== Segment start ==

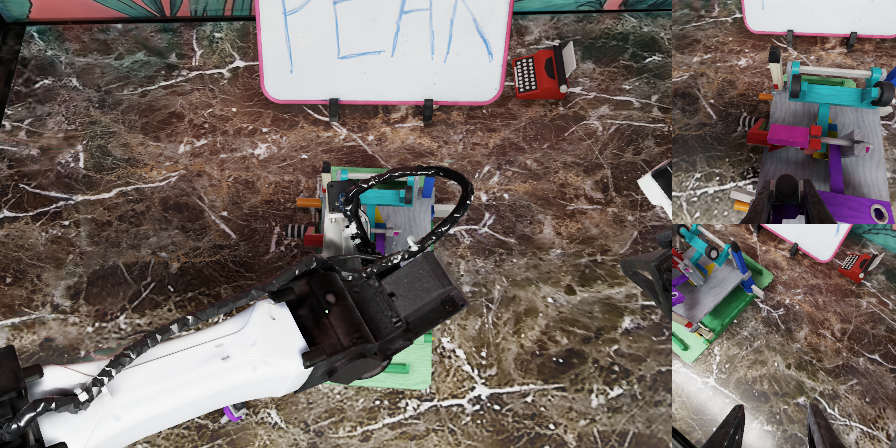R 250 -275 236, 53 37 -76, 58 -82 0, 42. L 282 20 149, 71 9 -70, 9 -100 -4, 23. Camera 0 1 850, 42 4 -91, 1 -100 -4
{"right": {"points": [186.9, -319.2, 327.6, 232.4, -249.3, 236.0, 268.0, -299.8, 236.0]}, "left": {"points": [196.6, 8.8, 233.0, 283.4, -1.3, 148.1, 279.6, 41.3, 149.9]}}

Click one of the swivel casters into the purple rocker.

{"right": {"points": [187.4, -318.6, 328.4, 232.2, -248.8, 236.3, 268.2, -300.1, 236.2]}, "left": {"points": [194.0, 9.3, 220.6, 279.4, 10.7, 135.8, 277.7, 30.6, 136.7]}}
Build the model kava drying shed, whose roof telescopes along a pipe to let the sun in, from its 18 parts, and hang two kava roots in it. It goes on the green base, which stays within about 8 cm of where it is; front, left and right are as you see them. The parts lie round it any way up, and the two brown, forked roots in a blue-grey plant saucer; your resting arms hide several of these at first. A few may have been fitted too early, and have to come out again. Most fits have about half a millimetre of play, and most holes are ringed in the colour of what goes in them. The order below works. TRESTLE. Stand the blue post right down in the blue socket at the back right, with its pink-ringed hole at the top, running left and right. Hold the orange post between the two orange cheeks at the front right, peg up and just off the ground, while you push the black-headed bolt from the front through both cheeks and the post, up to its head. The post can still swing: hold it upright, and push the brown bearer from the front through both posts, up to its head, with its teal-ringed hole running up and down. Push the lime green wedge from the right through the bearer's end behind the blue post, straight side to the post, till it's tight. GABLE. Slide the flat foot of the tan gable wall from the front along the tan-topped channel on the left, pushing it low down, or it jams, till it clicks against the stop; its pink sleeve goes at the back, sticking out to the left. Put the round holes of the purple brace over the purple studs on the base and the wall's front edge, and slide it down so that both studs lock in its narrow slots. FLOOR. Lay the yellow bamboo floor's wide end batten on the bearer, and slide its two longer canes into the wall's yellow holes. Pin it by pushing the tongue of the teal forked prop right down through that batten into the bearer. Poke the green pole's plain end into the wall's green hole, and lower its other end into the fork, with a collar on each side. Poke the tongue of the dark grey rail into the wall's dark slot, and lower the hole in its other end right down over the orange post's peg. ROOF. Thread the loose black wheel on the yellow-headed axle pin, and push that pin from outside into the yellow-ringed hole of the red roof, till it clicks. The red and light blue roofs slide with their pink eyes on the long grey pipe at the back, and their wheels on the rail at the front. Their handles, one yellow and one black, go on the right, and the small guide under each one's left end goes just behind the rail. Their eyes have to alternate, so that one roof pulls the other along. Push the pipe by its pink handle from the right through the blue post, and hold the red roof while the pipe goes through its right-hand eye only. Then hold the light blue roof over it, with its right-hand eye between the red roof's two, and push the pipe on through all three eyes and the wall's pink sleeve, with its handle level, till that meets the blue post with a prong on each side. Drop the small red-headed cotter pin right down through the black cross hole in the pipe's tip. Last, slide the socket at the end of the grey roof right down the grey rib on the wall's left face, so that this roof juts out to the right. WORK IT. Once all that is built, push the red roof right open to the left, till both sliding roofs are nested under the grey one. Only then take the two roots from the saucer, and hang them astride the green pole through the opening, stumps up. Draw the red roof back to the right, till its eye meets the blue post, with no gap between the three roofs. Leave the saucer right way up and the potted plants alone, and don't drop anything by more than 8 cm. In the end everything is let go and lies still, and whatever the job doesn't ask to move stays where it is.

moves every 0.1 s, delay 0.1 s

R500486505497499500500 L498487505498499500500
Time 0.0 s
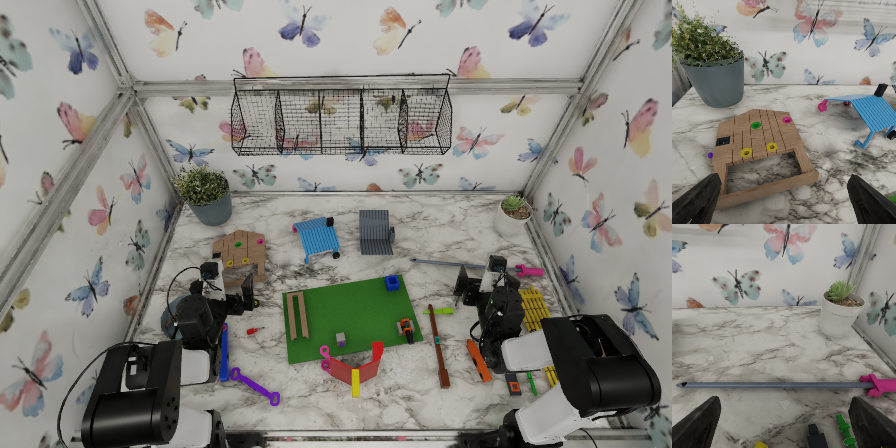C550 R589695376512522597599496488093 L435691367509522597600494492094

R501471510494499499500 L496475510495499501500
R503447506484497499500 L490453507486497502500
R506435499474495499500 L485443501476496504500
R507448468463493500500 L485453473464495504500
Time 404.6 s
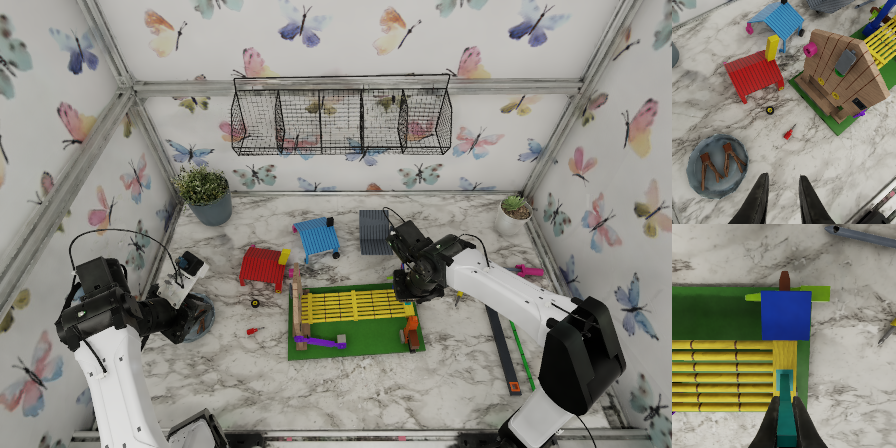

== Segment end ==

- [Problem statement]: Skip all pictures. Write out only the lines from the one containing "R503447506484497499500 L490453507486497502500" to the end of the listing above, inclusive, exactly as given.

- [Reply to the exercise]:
R503447506484497499500 L490453507486497502500
R506435499474495499500 L485443501476496504500
R507448468463493500500 L485453473464495504500
Time 404.6 s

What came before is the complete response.